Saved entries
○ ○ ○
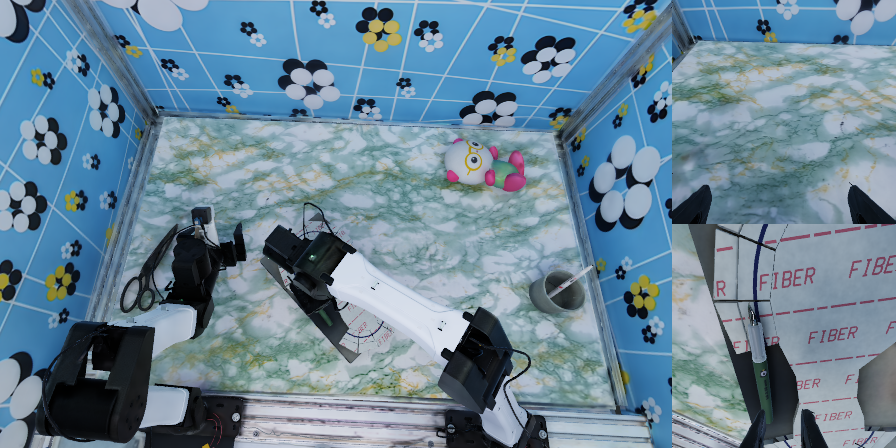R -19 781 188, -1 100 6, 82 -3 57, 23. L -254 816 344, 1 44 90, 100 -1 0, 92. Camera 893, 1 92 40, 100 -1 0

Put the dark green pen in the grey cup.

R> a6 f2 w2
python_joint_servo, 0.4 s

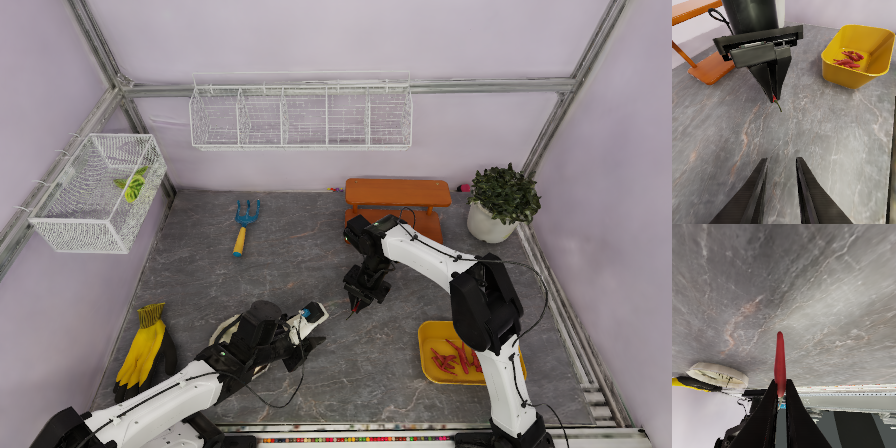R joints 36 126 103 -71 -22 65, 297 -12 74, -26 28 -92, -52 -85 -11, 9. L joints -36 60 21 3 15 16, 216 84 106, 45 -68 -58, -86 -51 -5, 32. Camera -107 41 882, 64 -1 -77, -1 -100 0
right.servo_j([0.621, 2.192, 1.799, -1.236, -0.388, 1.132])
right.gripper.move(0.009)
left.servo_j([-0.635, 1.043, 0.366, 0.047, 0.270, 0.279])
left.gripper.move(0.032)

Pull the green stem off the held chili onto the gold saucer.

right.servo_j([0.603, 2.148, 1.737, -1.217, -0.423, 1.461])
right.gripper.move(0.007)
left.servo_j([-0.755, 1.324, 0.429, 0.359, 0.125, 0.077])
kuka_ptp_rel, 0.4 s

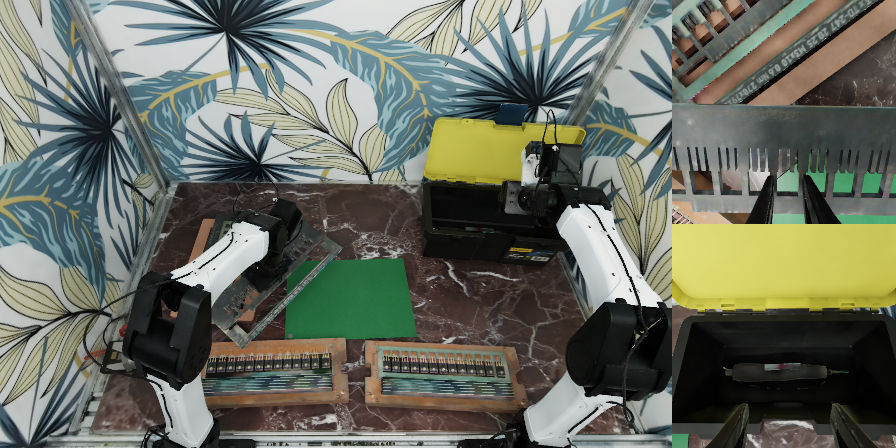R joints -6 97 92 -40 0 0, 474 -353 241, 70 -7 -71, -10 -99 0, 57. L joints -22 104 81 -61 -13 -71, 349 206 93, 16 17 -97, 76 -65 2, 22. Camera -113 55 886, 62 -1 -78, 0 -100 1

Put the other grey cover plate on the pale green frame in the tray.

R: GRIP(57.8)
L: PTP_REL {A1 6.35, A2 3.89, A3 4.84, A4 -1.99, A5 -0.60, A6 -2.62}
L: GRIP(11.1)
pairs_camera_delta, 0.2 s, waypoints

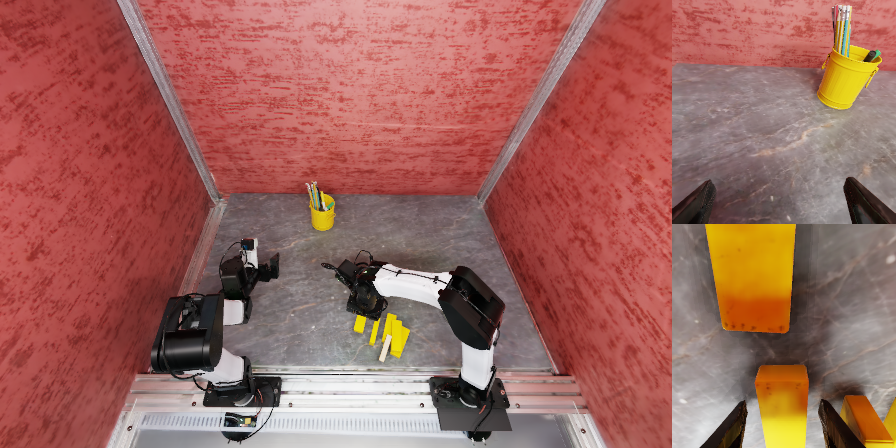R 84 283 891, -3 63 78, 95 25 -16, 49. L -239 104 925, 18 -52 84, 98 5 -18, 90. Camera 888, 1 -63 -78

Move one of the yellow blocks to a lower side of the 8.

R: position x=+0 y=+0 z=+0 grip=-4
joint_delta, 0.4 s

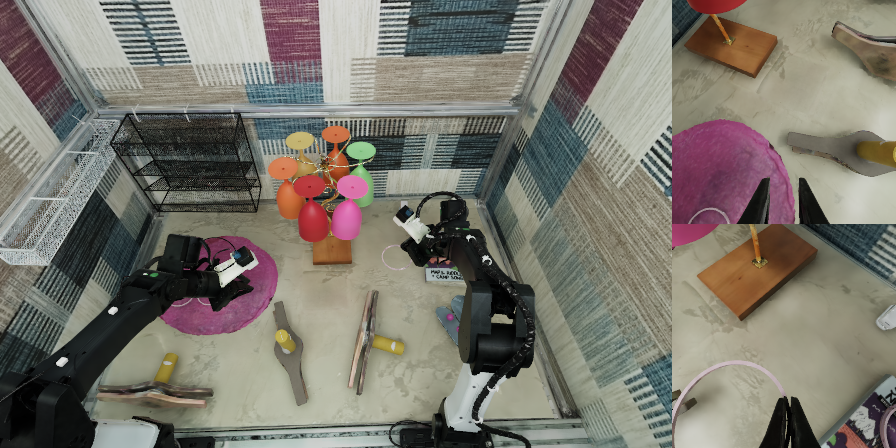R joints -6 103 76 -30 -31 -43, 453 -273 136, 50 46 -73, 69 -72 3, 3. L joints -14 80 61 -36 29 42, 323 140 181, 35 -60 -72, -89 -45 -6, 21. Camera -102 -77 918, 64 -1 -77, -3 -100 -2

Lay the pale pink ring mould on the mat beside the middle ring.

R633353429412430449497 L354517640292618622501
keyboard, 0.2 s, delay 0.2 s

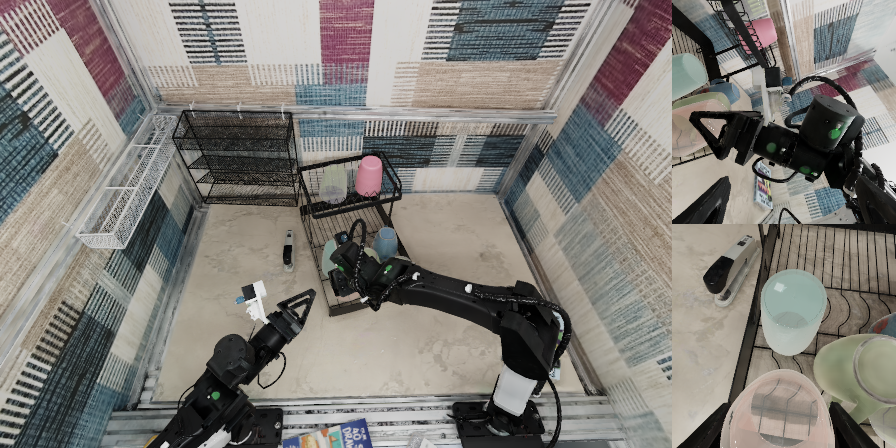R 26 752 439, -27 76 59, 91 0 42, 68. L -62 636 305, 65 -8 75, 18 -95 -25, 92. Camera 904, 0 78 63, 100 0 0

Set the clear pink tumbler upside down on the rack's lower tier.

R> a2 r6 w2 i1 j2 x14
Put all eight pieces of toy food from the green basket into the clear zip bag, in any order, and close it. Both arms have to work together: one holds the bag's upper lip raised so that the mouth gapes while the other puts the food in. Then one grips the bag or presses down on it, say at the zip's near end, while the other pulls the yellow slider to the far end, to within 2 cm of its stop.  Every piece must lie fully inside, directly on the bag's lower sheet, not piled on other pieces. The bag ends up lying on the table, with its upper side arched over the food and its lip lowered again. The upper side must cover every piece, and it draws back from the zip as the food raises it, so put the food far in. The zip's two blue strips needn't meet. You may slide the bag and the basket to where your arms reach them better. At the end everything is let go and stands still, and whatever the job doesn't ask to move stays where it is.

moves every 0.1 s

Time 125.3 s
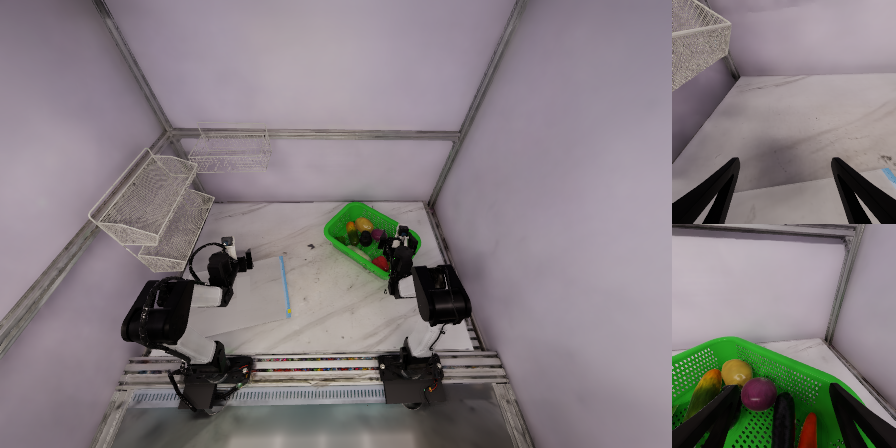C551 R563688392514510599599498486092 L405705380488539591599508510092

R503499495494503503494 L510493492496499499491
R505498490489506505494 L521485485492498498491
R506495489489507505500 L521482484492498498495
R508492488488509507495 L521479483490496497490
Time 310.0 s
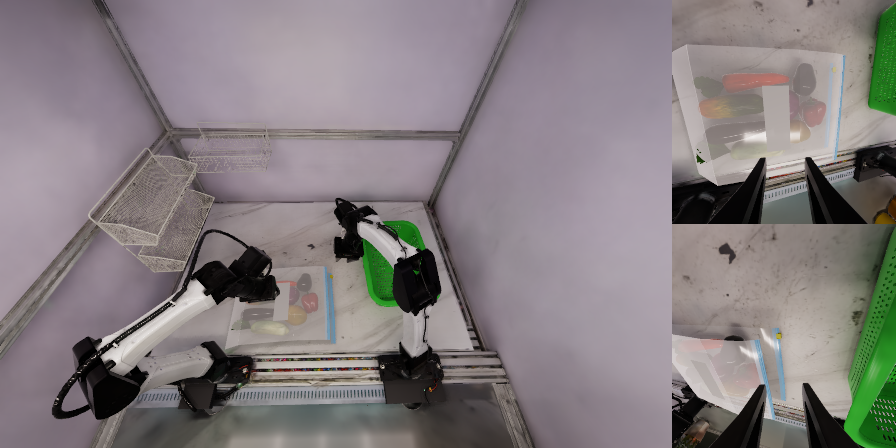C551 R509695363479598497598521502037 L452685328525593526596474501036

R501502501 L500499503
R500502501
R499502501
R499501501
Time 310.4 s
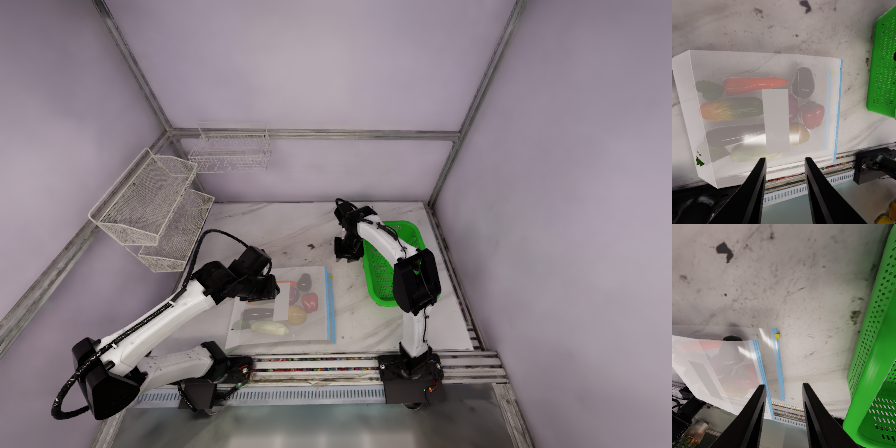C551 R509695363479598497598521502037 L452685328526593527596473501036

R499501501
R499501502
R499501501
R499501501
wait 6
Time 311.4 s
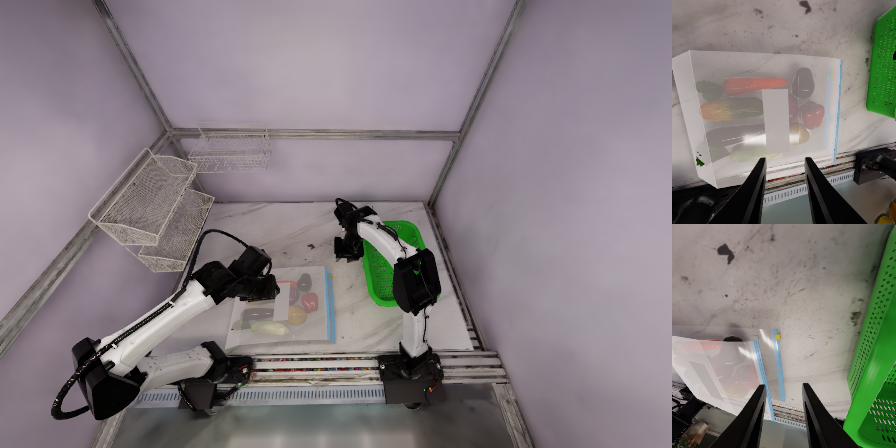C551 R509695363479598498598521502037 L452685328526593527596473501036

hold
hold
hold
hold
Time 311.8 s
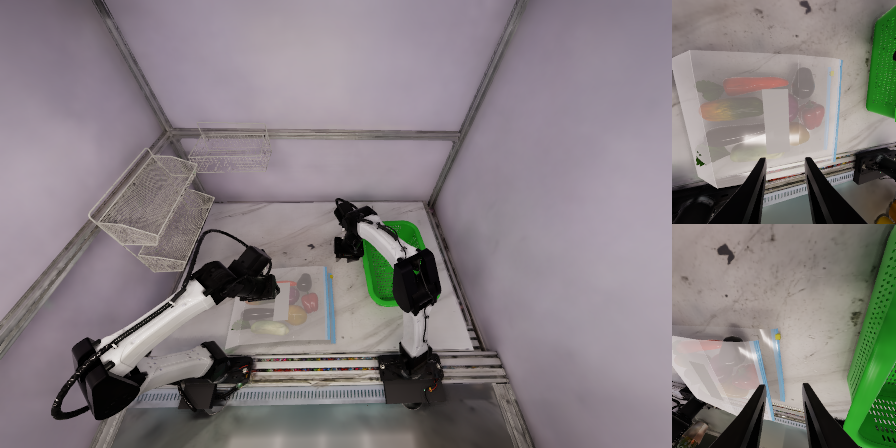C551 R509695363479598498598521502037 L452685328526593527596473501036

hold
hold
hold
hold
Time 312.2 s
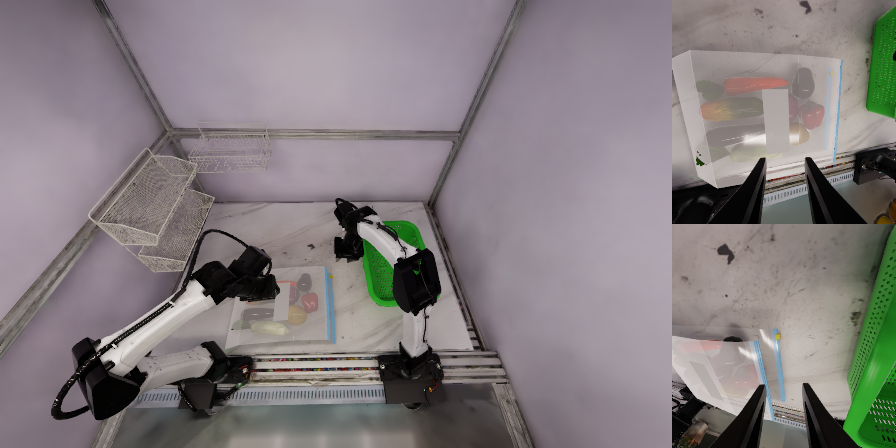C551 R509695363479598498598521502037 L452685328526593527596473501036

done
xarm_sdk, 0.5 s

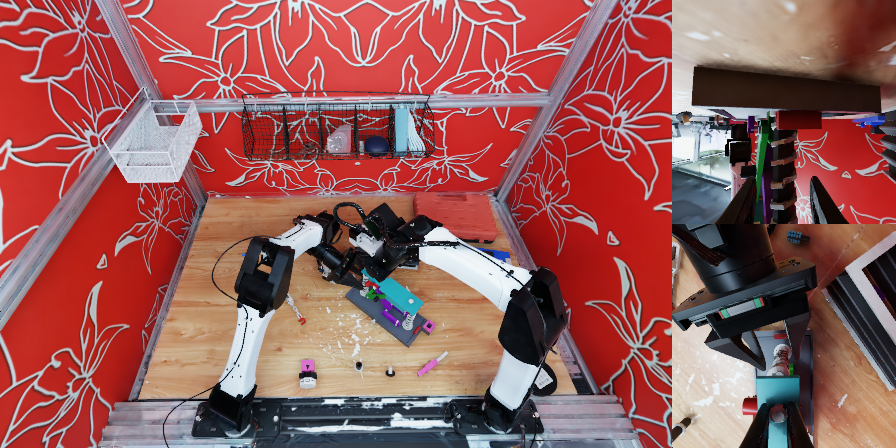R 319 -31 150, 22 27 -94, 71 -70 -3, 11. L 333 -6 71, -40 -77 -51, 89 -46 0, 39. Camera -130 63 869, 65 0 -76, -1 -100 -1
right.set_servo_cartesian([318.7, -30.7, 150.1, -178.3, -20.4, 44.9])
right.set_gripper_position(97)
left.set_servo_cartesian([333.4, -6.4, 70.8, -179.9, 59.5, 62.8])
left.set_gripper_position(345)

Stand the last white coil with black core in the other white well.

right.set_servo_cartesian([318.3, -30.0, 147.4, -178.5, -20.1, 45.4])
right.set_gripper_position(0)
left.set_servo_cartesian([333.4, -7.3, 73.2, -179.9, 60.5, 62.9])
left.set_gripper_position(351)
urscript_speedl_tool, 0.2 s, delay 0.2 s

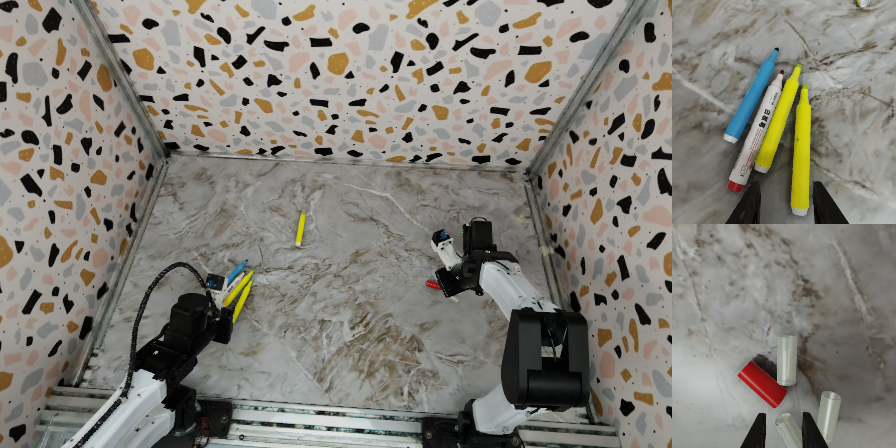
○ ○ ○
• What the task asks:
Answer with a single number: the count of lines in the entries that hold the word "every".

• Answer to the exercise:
2